Hey Prabhu: the TV show treating PE with humour and relatability

In Hey Prabhu 2, the main character breaks with taboo and talks openly about his premature ejaculation.

Rajat Barmecha in Hey Prabhu 2

When I check the analytics for this blog, it intrigues me that so many visitors come from India. If you are one of them, welcome – this post has something for you.

A reader from Mumbai got in touch to tell me about the ground-breaking TV show Hey Prabhu 2. This comedy drama tells the story of Tarun, a young social media influencer with a tendency to over-share.

And what makes this show ground-breaking? Amongst Tarun’s daily difficulties with work, finances and tricky relationships, he also has to contend with premature ejaculation.
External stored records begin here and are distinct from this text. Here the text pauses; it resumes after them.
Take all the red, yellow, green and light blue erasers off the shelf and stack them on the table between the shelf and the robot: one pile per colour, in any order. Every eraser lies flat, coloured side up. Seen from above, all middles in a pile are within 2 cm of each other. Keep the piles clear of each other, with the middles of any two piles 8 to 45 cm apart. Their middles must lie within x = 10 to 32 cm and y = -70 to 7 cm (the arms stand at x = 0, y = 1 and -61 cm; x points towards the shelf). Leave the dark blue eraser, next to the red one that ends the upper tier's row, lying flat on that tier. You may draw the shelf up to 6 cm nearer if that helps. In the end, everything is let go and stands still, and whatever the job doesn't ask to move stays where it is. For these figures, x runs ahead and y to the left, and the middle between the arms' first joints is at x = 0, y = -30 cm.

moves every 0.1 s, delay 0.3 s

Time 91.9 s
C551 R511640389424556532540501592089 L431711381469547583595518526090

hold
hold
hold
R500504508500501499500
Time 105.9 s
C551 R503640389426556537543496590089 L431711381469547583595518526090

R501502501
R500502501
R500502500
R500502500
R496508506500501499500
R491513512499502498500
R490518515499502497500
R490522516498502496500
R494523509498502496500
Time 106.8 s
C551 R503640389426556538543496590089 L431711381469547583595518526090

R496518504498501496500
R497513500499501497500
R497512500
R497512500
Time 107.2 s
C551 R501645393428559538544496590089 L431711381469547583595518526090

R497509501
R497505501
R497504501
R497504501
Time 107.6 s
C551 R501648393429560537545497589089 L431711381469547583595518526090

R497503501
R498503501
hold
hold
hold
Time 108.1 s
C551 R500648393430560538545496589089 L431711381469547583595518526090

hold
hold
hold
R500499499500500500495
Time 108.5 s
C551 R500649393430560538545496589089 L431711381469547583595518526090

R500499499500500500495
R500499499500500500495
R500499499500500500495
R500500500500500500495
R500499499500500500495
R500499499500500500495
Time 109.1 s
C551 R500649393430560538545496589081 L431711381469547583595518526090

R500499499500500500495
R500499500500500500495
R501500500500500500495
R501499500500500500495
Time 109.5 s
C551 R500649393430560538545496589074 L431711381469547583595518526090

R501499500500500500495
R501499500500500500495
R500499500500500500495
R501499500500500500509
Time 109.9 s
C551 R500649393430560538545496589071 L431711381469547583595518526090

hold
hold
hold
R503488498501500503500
After a few awkward episodes in the bedroom, Tarun confides in his friend Sikka who responds in typical male fashion: laughter and teasing.

But Sikka does persuade Tarun to take his worries to a sex therapist. Like the bright young millennial that he is, Tarun opens up and gets to work on overcoming the problem.

Parul Gulati in Hey Prabhu 2

It’s refreshing to see a mainstream show cover topics like this, openly and without prejudice. Especially in a country where sexual difficulties are widely considered taboo.

Dev Dutt, a member of the Hey Prabhu cast, sees it like this:

People in our society are still very narrow minded when it comes to speaking about issues related to sex life. Sex is the most natural thing there is and still considered as taboo. The root cause of this is lack of sex education in our country. That’s why be it men or women they have become so cautious to even admit to themselves about their problems.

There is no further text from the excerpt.